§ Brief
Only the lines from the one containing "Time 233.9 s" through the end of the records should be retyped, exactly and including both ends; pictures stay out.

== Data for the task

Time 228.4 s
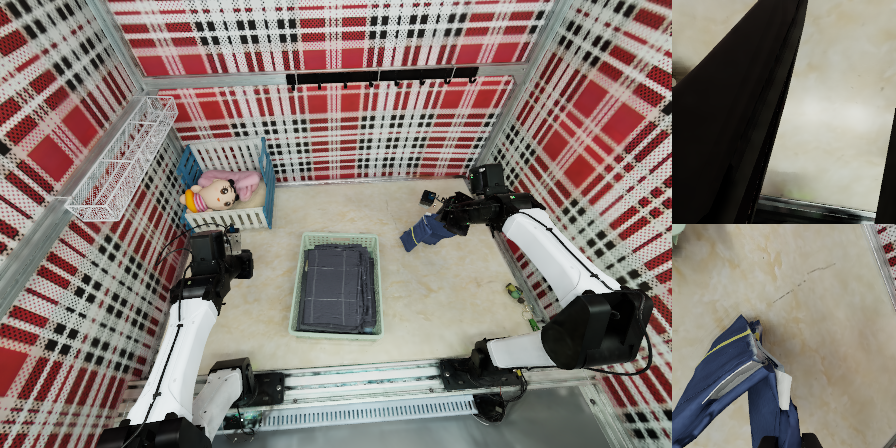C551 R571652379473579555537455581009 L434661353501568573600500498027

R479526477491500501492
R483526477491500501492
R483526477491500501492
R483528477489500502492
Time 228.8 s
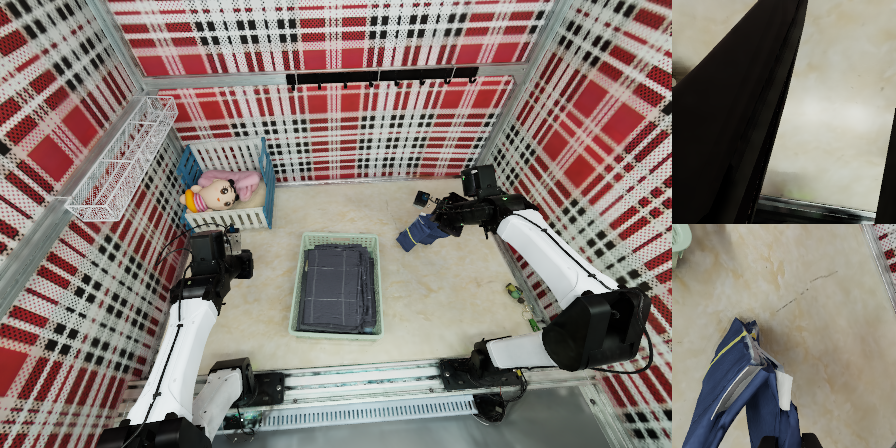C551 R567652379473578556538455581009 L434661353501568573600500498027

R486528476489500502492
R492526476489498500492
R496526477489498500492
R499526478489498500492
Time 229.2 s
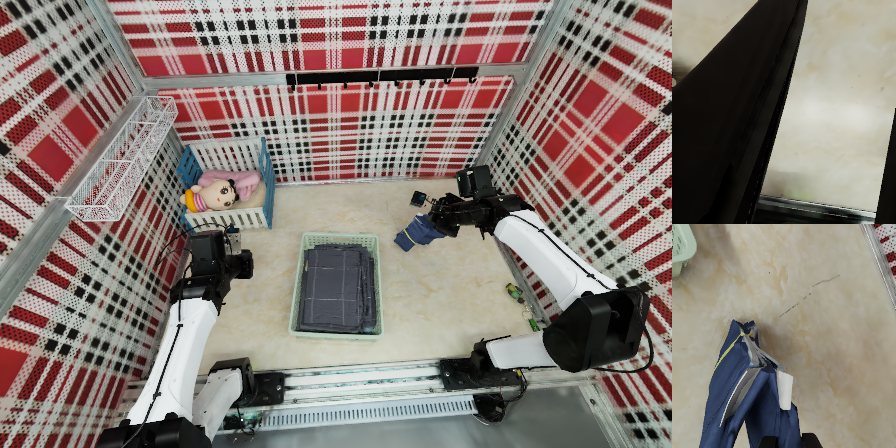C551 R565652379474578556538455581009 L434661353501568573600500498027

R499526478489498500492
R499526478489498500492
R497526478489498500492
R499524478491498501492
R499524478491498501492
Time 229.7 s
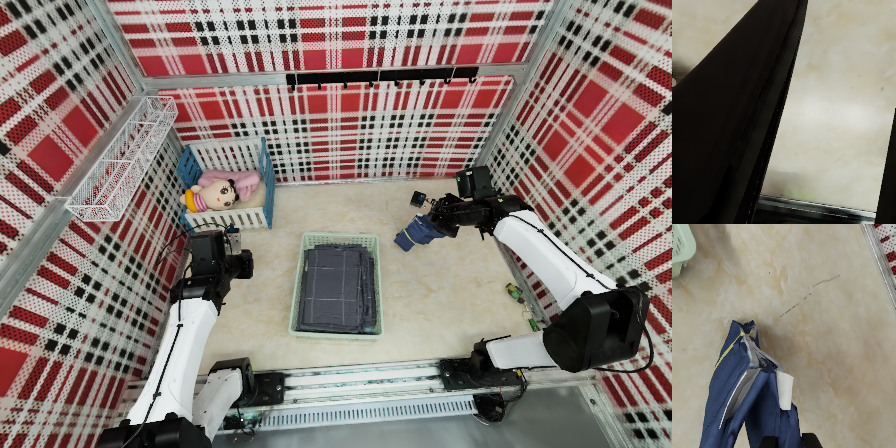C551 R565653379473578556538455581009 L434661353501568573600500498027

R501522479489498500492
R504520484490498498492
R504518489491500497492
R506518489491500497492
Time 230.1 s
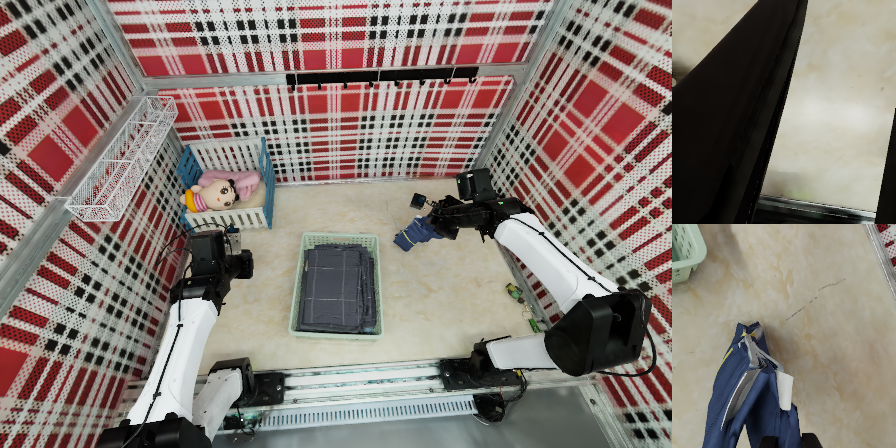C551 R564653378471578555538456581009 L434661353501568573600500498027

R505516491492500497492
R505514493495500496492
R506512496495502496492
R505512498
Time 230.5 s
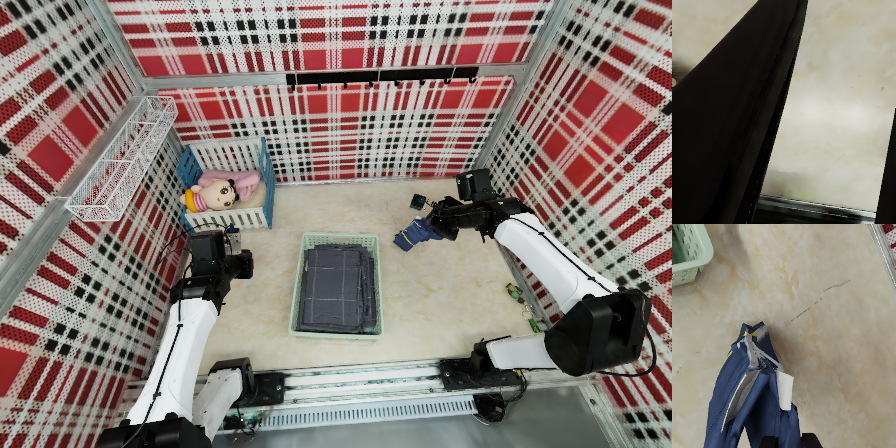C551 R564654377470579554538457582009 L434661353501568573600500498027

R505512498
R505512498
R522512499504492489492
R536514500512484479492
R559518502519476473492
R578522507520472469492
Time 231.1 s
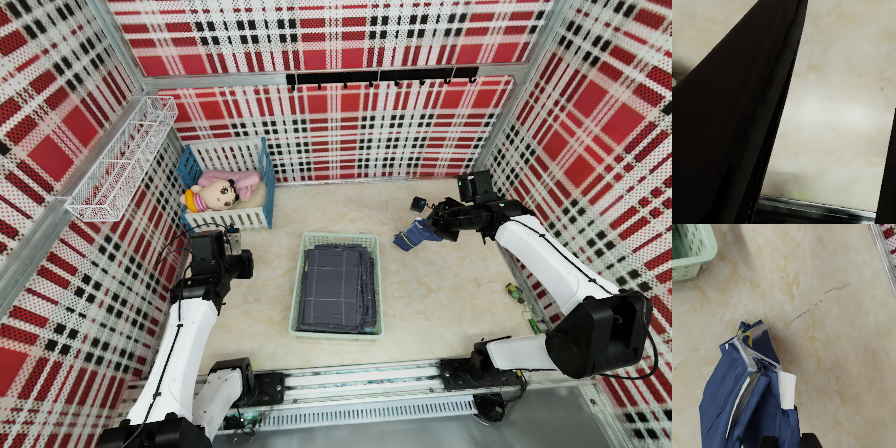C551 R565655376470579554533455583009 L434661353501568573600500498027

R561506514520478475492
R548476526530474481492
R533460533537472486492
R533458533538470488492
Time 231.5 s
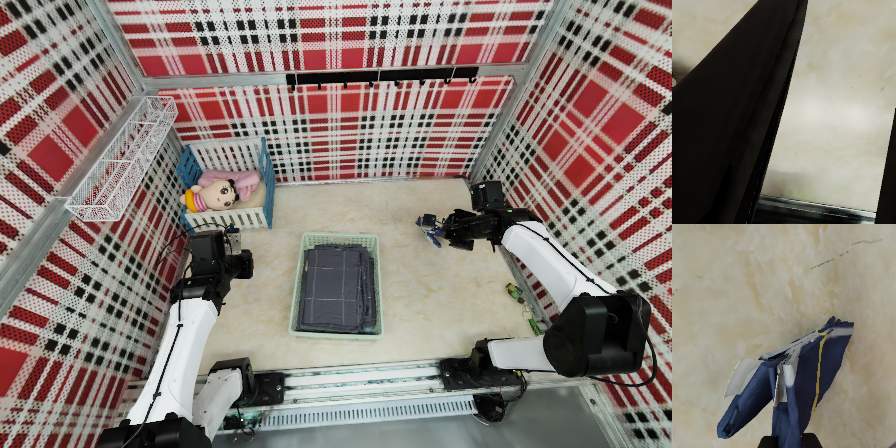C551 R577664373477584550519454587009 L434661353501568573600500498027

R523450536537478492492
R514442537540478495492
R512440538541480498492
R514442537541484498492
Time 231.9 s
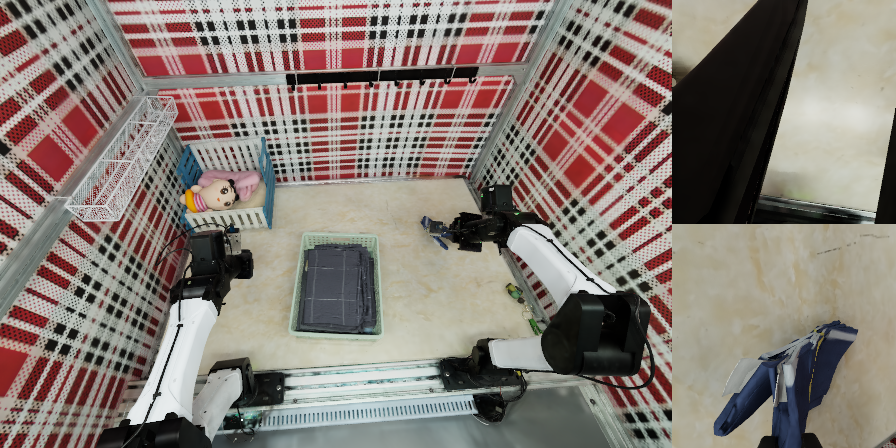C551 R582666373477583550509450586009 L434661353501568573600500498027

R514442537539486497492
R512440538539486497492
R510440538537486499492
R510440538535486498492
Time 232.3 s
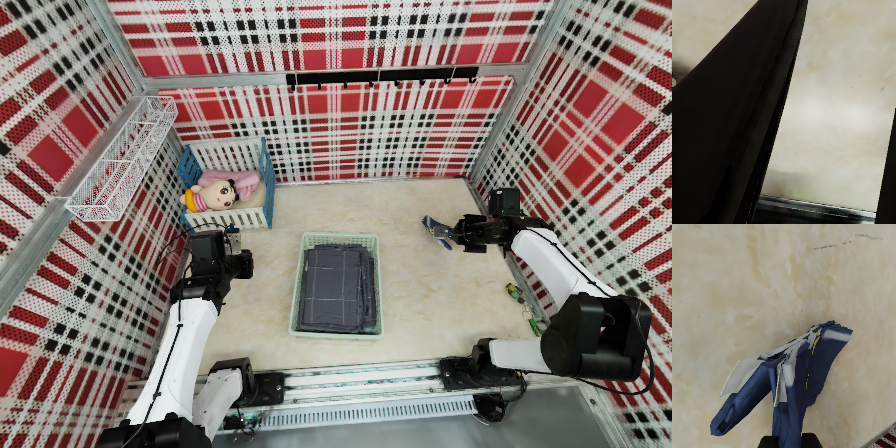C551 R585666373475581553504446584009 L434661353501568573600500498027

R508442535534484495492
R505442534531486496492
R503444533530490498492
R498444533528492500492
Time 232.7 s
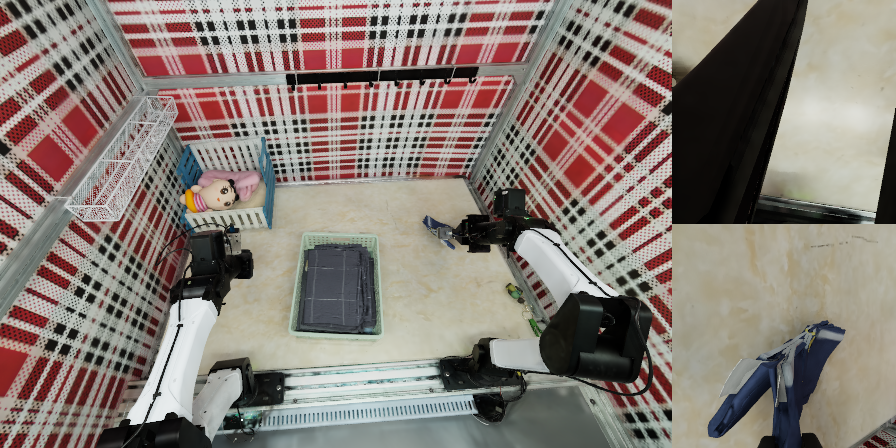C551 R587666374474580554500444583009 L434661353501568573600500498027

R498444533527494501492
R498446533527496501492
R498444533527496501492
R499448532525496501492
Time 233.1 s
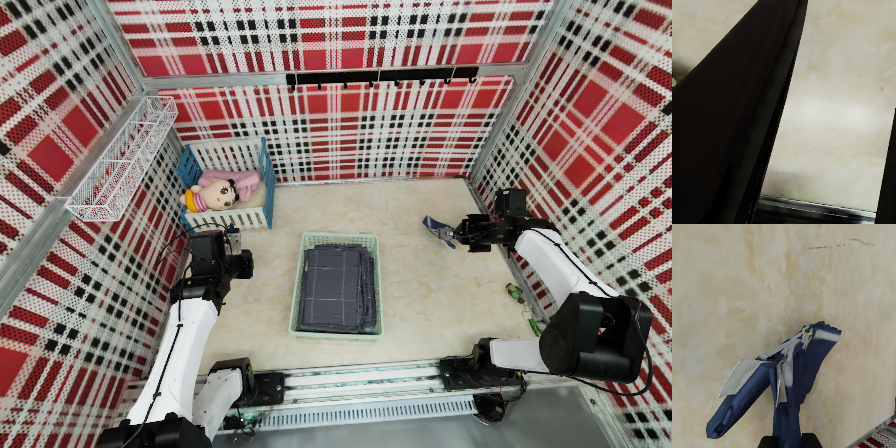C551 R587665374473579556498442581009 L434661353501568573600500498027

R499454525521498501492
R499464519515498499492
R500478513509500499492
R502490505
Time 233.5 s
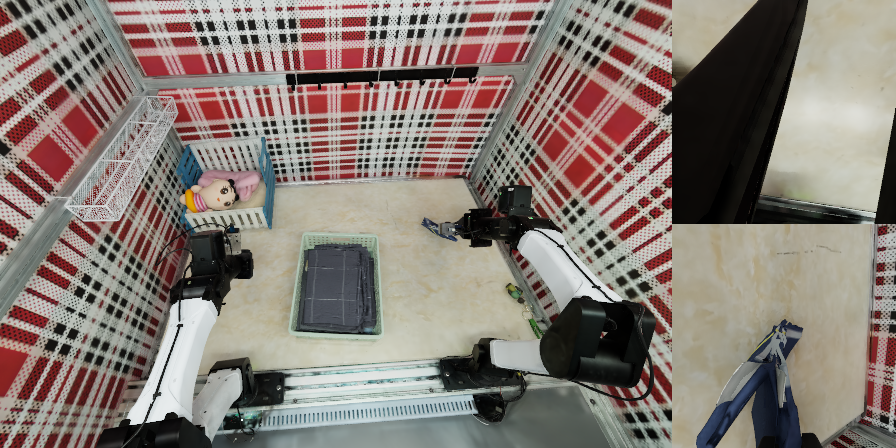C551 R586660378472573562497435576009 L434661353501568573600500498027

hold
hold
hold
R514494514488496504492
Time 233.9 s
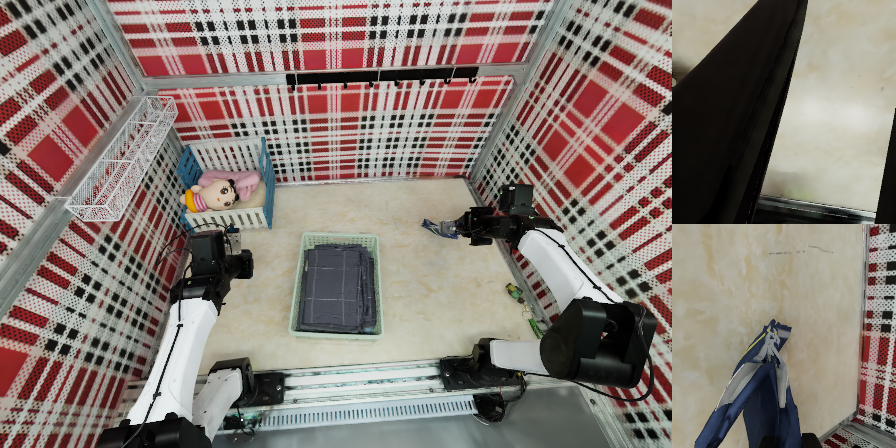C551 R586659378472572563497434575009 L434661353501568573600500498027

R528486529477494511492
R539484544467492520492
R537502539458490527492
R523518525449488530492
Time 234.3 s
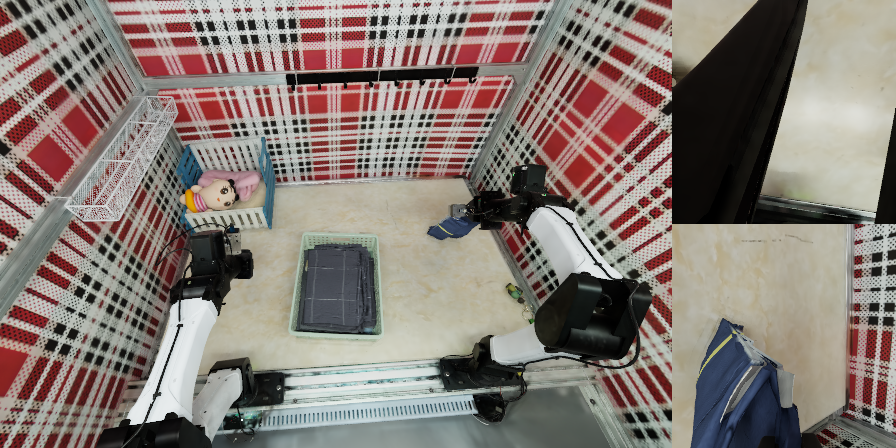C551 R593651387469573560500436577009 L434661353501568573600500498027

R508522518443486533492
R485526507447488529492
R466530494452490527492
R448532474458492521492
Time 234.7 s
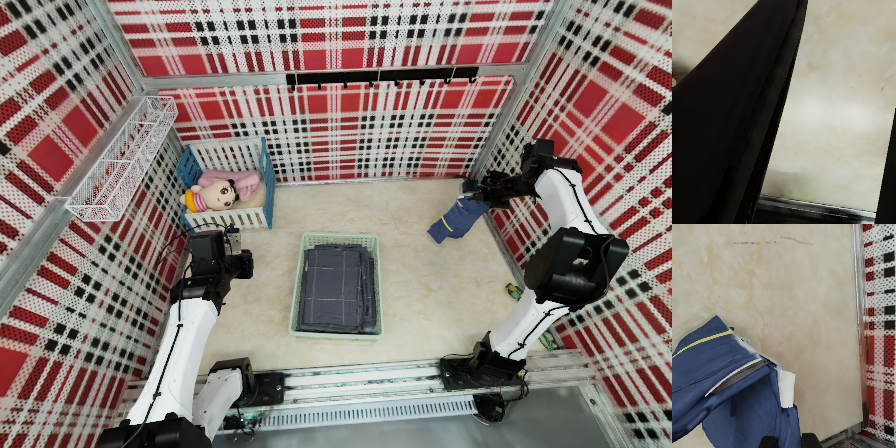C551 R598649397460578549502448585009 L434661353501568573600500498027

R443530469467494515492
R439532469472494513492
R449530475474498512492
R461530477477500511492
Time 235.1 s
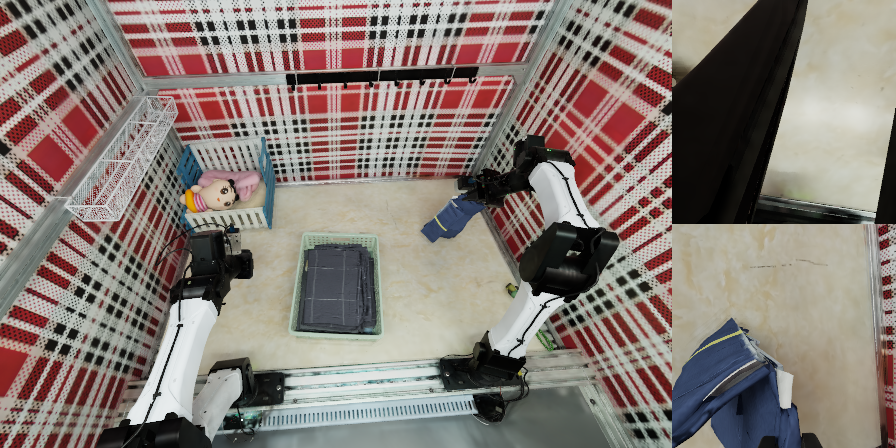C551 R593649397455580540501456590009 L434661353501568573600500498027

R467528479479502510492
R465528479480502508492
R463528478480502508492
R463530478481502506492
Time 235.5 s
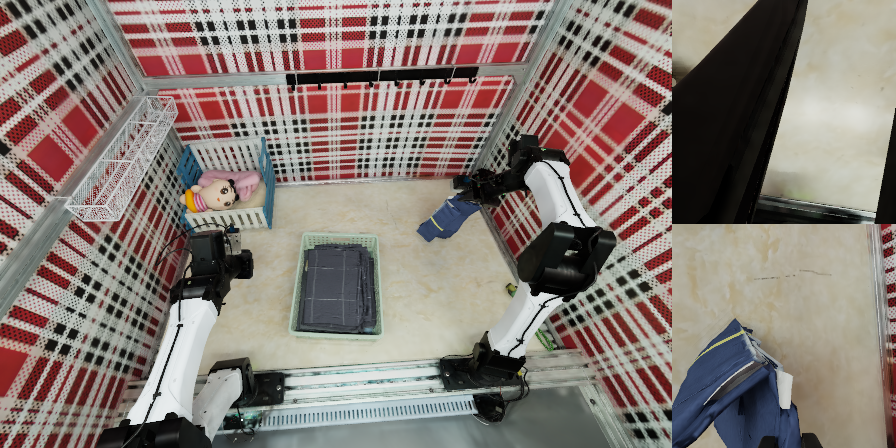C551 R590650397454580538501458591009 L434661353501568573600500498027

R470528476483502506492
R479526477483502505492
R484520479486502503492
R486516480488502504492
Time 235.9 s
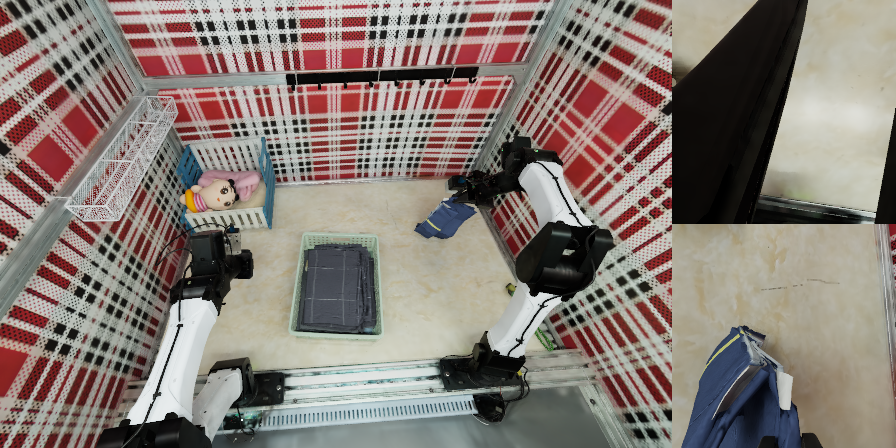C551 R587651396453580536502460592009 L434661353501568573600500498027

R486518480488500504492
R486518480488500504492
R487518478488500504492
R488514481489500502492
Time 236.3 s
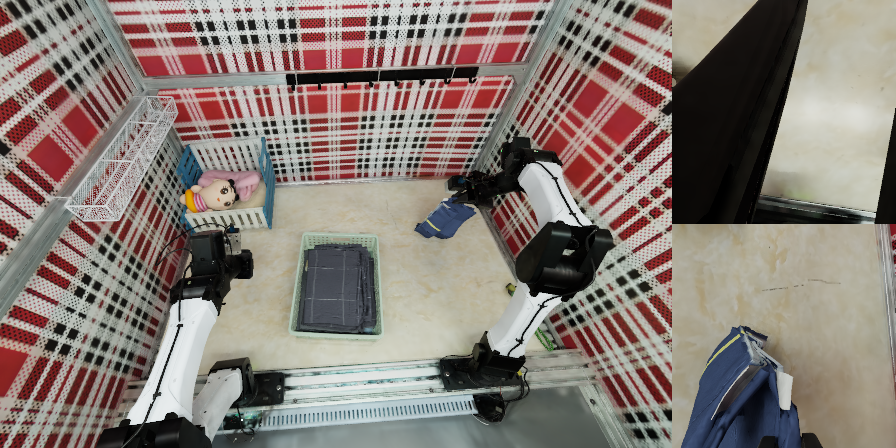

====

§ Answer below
Time 233.9 s
C551 R586659378472572563497434575009 L434661353501568573600500498027

R528486529477494511492
R539484544467492520492
R537502539458490527492
R523518525449488530492
Time 234.3 s
C551 R593651387469573560500436577009 L434661353501568573600500498027

R508522518443486533492
R485526507447488529492
R466530494452490527492
R448532474458492521492
Time 234.7 s
C551 R598649397460578549502448585009 L434661353501568573600500498027

R443530469467494515492
R439532469472494513492
R449530475474498512492
R461530477477500511492
Time 235.1 s
C551 R593649397455580540501456590009 L434661353501568573600500498027

R467528479479502510492
R465528479480502508492
R463528478480502508492
R463530478481502506492
Time 235.5 s
C551 R590650397454580538501458591009 L434661353501568573600500498027

R470528476483502506492
R479526477483502505492
R484520479486502503492
R486516480488502504492
Time 235.9 s
C551 R587651396453580536502460592009 L434661353501568573600500498027

R486518480488500504492
R486518480488500504492
R487518478488500504492
R488514481489500502492
Time 236.3 s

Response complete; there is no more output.